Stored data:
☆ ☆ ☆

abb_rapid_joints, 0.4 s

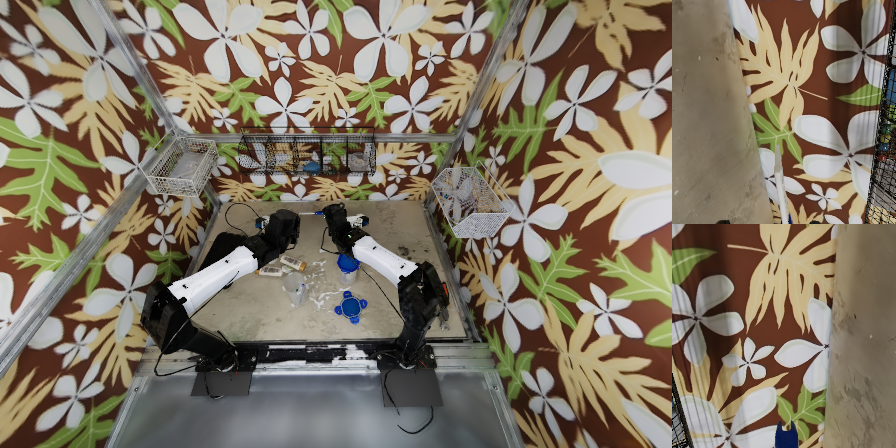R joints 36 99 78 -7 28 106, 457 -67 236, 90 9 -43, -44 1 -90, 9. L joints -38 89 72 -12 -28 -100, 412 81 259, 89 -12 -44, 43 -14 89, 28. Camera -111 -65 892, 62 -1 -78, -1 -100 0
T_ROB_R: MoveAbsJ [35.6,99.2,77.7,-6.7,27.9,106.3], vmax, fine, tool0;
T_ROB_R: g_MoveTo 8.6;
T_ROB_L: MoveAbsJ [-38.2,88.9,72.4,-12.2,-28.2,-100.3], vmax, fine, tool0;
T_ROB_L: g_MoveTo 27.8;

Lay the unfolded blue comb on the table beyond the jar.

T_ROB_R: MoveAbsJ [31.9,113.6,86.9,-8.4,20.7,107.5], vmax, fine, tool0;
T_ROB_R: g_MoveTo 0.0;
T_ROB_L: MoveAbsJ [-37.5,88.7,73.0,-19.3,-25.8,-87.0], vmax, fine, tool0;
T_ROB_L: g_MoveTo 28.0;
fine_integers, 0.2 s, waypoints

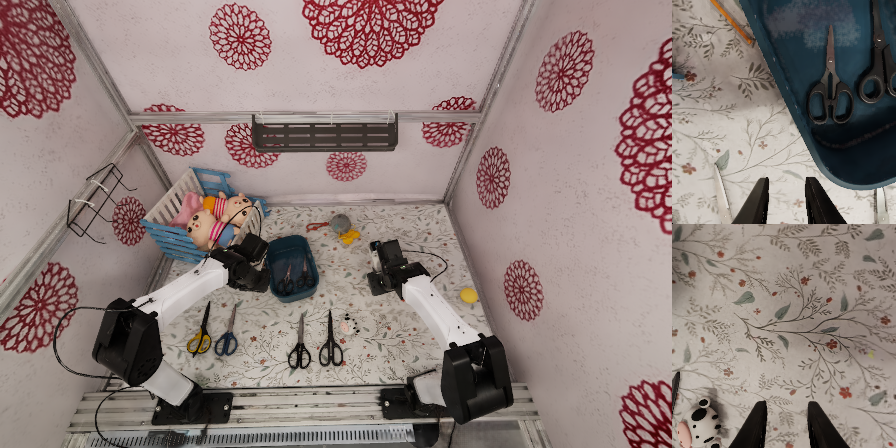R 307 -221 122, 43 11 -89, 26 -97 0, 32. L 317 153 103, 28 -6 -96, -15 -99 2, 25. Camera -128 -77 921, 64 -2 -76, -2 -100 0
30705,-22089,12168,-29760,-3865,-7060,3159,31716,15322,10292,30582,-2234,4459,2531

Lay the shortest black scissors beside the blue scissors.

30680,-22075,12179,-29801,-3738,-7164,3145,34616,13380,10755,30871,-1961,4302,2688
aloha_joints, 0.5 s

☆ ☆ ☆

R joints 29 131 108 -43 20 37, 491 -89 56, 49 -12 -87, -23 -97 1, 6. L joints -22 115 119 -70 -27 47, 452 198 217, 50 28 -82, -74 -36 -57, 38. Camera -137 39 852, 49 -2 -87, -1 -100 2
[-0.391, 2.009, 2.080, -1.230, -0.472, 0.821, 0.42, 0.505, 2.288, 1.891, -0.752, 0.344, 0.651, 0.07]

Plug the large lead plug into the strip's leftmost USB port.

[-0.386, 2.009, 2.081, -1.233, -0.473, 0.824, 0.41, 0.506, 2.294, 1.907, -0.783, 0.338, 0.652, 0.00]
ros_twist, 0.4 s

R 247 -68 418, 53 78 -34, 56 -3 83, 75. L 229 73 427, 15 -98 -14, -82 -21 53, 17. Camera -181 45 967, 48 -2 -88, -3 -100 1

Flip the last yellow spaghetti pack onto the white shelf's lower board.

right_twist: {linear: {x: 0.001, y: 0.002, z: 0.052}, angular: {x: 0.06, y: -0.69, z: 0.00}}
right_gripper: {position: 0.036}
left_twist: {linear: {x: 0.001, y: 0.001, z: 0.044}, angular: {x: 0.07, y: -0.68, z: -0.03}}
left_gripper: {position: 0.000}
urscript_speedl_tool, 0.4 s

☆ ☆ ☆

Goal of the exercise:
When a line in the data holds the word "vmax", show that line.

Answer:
T_ROB_R: MoveAbsJ [35.6,99.2,77.7,-6.7,27.9,106.3], vmax, fine, tool0;
T_ROB_L: MoveAbsJ [-38.2,88.9,72.4,-12.2,-28.2,-100.3], vmax, fine, tool0;
T_ROB_R: MoveAbsJ [31.9,113.6,86.9,-8.4,20.7,107.5], vmax, fine, tool0;
T_ROB_L: MoveAbsJ [-37.5,88.7,73.0,-19.3,-25.8,-87.0], vmax, fine, tool0;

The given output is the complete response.